Several supporters of the Khalistan movement shouted pro-Khalistani slogans at Amritsar’s Golden temple on Monday, the 38th anniversary of Operation Blue Star, reported PTI. They also carried posters of Jarnail Bhindranwale, a militant leader.

The Khalistan movement is a separatist campaign aimed at creating a country for Sikhs by seceding from Punjab. Bhindranwale, who led a group of militants, had occupied the Golden Temple complex in 1982.

Two years later, the Indian Army carried out Operation Blue Star to remove Bhindranwale and other militants from the shrine. Bhindranwale was killed in the operation.

On Monday, demonstrators wore t-shirts with pictures of Bhindranwale and carried placards with “Khalistan Zindabad” written on them.
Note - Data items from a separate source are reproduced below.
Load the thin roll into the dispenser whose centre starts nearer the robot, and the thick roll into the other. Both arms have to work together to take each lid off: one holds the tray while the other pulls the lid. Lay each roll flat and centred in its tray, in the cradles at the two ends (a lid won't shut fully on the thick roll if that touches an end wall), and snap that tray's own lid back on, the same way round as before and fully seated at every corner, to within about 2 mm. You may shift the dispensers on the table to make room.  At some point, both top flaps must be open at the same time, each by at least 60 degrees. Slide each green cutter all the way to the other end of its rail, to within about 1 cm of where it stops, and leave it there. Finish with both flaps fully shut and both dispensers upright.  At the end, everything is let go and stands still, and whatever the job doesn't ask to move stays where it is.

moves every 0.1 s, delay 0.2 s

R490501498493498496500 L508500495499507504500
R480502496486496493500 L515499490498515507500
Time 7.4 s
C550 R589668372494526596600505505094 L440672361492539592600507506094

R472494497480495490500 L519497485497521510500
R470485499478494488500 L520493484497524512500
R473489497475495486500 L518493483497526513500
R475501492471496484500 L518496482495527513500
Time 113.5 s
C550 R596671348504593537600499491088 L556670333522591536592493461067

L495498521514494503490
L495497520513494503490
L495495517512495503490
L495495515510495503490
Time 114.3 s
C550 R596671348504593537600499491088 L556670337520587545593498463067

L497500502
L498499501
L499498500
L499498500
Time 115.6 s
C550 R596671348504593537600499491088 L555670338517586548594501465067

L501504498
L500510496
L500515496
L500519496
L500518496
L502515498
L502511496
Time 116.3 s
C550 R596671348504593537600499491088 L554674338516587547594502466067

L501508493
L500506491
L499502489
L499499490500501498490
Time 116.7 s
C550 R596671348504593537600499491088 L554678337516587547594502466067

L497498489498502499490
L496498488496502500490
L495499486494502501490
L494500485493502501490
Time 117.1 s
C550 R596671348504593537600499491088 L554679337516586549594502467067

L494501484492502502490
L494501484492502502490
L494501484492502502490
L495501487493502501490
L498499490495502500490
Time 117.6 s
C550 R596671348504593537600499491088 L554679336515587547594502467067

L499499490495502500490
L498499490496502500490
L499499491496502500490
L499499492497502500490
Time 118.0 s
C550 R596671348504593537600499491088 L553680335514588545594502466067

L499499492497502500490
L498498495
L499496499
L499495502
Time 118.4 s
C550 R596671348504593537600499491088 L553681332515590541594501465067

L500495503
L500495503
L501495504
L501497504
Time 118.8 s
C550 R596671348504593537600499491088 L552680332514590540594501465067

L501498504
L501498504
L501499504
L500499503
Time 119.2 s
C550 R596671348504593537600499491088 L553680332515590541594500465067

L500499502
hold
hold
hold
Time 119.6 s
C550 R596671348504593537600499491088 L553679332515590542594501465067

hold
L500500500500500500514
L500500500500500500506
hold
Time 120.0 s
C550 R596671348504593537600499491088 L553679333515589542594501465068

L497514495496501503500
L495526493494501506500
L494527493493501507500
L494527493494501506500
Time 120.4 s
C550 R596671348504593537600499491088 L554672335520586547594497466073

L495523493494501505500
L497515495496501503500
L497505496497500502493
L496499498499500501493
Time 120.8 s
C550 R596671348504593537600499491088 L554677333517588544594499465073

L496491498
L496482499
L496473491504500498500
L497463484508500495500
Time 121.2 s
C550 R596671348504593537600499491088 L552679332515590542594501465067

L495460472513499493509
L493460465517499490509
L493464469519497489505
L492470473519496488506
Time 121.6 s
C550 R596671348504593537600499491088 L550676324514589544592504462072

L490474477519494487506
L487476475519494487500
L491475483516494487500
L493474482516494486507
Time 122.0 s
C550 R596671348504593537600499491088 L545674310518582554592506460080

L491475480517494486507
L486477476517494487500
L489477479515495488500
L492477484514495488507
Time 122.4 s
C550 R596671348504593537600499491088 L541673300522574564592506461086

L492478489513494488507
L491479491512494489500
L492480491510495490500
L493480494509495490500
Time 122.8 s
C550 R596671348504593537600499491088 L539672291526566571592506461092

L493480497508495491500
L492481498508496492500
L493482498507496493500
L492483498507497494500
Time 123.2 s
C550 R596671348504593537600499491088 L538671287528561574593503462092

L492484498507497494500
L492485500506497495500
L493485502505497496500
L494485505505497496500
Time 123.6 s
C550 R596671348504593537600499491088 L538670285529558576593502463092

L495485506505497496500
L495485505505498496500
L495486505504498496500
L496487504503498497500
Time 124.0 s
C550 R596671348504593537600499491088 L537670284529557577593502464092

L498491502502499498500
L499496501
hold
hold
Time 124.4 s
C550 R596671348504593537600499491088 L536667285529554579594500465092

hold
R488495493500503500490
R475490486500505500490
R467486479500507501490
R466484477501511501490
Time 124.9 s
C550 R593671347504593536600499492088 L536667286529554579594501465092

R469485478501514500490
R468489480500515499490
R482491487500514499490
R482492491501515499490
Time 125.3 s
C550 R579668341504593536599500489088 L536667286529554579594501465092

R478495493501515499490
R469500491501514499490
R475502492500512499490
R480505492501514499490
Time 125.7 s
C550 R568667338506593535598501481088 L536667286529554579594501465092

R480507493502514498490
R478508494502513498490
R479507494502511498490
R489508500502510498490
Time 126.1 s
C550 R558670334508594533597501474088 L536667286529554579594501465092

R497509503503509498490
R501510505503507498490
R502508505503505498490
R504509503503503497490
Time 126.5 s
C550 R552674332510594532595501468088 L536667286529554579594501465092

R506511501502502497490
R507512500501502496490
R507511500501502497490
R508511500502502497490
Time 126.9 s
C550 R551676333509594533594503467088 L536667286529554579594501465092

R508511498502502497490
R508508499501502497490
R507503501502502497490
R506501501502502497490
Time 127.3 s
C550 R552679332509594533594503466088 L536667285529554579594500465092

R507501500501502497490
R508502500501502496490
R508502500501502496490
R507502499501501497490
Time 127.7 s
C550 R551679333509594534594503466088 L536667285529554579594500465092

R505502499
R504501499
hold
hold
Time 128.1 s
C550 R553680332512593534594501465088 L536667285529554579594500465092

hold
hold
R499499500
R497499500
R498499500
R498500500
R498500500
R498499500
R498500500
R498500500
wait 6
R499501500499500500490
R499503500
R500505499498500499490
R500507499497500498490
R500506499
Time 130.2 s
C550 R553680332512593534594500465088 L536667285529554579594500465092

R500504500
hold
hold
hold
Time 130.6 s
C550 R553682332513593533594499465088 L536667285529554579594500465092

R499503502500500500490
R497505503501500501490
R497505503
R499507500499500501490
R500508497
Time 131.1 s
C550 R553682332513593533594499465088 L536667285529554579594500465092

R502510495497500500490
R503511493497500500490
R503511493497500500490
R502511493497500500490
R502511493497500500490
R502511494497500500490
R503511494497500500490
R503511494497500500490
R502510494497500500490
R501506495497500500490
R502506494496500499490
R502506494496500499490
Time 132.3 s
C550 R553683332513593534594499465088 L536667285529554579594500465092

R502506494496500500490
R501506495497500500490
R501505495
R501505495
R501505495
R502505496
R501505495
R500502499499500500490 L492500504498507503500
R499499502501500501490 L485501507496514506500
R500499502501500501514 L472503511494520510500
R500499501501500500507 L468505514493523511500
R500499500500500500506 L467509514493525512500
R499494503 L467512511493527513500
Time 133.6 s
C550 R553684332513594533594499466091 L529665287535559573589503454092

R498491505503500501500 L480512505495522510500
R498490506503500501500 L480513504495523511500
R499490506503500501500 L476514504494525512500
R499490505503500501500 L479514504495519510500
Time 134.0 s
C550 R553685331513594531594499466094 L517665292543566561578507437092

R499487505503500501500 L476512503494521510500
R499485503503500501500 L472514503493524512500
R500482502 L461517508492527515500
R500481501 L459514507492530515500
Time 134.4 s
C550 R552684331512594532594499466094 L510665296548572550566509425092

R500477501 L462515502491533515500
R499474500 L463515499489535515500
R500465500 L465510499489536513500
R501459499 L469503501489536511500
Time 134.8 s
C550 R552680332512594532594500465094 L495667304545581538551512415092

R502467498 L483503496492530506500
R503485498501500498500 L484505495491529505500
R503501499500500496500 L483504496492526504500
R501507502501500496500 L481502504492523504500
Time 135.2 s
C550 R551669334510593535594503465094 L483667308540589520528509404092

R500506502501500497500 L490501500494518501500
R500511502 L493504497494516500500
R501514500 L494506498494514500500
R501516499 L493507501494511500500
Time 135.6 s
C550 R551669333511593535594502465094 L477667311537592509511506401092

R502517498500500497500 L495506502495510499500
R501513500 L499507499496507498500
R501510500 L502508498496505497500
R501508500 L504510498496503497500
Security arrangements were made to avoid any law and order situation.

The head of the Akal Takht, the highest Sikh temporal seat, said that the community will always remember the wounds of Operation Blue Star.

“The Army action was comparable to a war between two nations,” he added. “It was like a country attacking another nation.”

The Shiromani Gurdwara Parbandhak Committee, the top religious body of the Sikhs, displayed the bullet-ridden copy of the Guru Granth Sahib. The religious text, which was kept in the sanctum sanctorum of the Golden Temple when Operation Blue Star was conducted, was hit by several bullets during the military action.

Meanwhile, Shiromani Akali Dal (Amritsar) chief Simranjit Singh Mann, who attended the event, demanded justice for the family of singer and Congress leader Sidhu Moose Wala.

The singer was shot dead in the Punjab’s Mansa district on May 29. He was among the 424 persons whose security detail was temporarily downgraded a day before his killing.

On May 30, Moose Wala’s father Balkar Singh Sidhu had demanded an inquiry by the Central Bureau of Investigation and the National Investigation Agency into the murder. He demanded that officers who passed the order for downgrading his son’s security detail should be held accountable.

Later in the day, the Punjab government had announced that it would set up an inquiry commission under a sitting High Court judge to look into the killing. The chief minister’s office had said that the state government will ensure full cooperation with the inquiry commission.